Référence : Régis Debray Du génie français, éditions Gallimard, Collection Blanche, 128 pages, septembre 2019

 

« Stendhal, c’est l’esprit français, mais Hugo, c’est l’âme. »

 

Dans la logique de son essai précédent sur le déclin français dans le  monde et son américanisation [1], Régis Debray se pose la question de  « l’art d’être français » et quel écrivain serait à même de mieux représenter cette singularité.


Une étude sur ce thème aurai permis de retenir deux postulants à cette distinction suprême : Arrive en tête Stendhal, assez loin devant Victor Hugo. Très intéressé et intrigué par ce choix, Régis Debray a résolu d’examiner à la loupe les mérites respectifs des deux impétrants à cette éclatante reconnaissance.
 


Et sa conclusion est limpide : Hugo d’abord, Hugo encore et toujours. L’exilé têtu et républicain convaincu serait-il vraiment la figure de proue du Français, plutôt que l’européen italianisant et bonapartiste ?
 

Pour Régis Debray, l’erreur serait plutôt choisir l’individualisme stendhalien contre la grandeur hugolienne. Très virulent quant à la situation actuelle de la France, notre état de « fils de nous-mêmes, sans dette envers quiconque », une société devenue une « juxtaposition d’insociables » qui n’ont plus guère de convictions et sont souvent des déracinés.

 

        

 

« La société des individus est à bout de souffle. »

 

Selon lui, Stendhal serait le « favori des gens bien » d’un « siècle impeccablement cynique et dépassionné » et Hugo, jugé souvent alors trop attentif au peuple et trop soucieux du commun.


En fait, comparaison ne vaut pas démonstration dans ce curieux combat et ce postulat que Stendhal serait le digne prétendant d’Hugo, même si on peut voir un ouvrage de Stendhal sur le portrait officiel d’Emmanuel Macron.

 

Si tout semble en première analyse opposer Stendhal et Victor Hugo, il faut reconnaître qu’ils sont en fait largement complémentaires. La volonté et la force de conviction d’un Hugo fait pendant à la légèreté et l’urbanité d’un Stendhal et ils incarnent  chacun à leur manière « une part du génie national. »

 

 

 

En fait, la question posée serait plutôt de savoir qui de Hugo ou de Stendhal est actuellement l’écrivain qui représente l'esprit français. C'est bien la véritable question qui intéresse Régis Debray, la "vraie question", et il répond sans hésiter Stendhal pour son individualisme, « sa préférence pour lui-même », qui correspond si bien à notre mentalité actuelle. Chez Hugo, c'est tout autre chose, l’individu n'existe réellement qu'en relation avec la société, quand il est un être social. Et il lui semble que vient maintenant le tour d'Hugo pour dépasser les tendances hédonistes et s'ouvrir aux autres.
D'où son constat : « La société des individus est à bout de souffle. »

 

           

 

Interview : De Stendhal à Macron

 

Ce qu’il confirme dans une interview faite à la revue des Deux-Monde : « Nous sortons du moment Stendhal, et on peut espérer un moment Hugo, même si c’est mettre la barre un peu haut. »

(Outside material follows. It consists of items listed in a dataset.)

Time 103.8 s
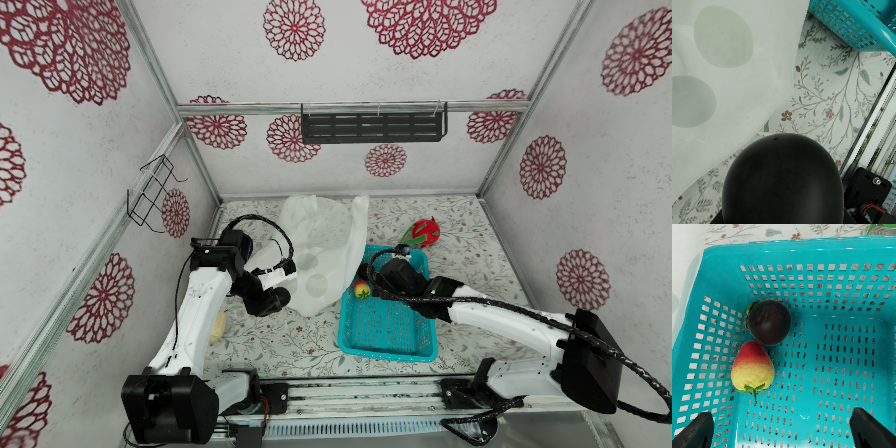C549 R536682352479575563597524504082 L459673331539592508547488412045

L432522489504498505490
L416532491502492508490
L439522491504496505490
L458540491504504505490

En mettant celui que Julien Gracq appelle « le plus antipopulaire des romanciers français » sur sa photographie officielle, Macron a pris un risque : celui d’afficher son idéal du moi. »

Il y voit un désir narcissique, la reconnaissance «  que l’on peut arriver à presque tout à partir de presque rien, schéma typiquement stendhalien et l’idée que l’on peut se passer aussi bien d’une doctrine que d’une base sociale. »

 

          

Plusieurs événements sociaux ont bouleversé ses belles évidences et celles des bourgeoisies d’argent et de compétence qui le soutiennent, ce qu’il appelle « leur blessure narcissique » leur ont rappelé que d’autres forces sociales existaient dont il faudrait bien tenir compte.

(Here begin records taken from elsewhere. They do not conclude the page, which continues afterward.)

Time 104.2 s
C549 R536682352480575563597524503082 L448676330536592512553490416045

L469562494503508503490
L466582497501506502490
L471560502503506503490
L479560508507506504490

L’évolution sociologique du pays fait aussi que le pouvoir politique se trouve confronté à « une génération qui n’a rien connu de grand – et qui n’a même rien connu du tout. Une génération qui n’a jamais eu faim, ni soif, qui n’a jamais eu peur, qui n’a pas eu de grands rêves et qui n’a jamais vu un mort. On ne choisit pas sa date de naissance. »

 

Revenant ensuite sur la dualité Hugo/Stendhal, il note que Stendhal prône surtout le courage personnel (et non collectif) avec toutefois l’expérience  de la retraite de Russie, « il a vu Moscou brûler, les cosaques, la Berezina… Cela donne un recul et une profondeur à notre microcosme managérial… qui ignore tout  du tragique et de la souffrance ».

 

Il pense que maintenant Macron éviterait de mettre en avant aussi bien Stendhal que Gide, pas plus que Les Misérables d’ailleurs. Il lui paraît également compliqué de faire coexister Hugo et Stendhal, « un homme du monde et un homme d’univers, un sceptique et un croyant, un regard aigu mais limité à une voyance océanique. Ce serait comme comparer le bois de Boulogne et l’Amazonie »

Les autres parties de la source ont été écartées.